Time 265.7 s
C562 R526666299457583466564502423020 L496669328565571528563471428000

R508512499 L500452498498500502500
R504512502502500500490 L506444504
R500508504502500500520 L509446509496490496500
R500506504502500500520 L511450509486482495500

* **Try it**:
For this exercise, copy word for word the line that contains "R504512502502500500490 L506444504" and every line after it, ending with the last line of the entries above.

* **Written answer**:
R504512502502500500490 L506444504
R500508504502500500520 L509446509496490496500
R500506504502500500520 L511450509486482495500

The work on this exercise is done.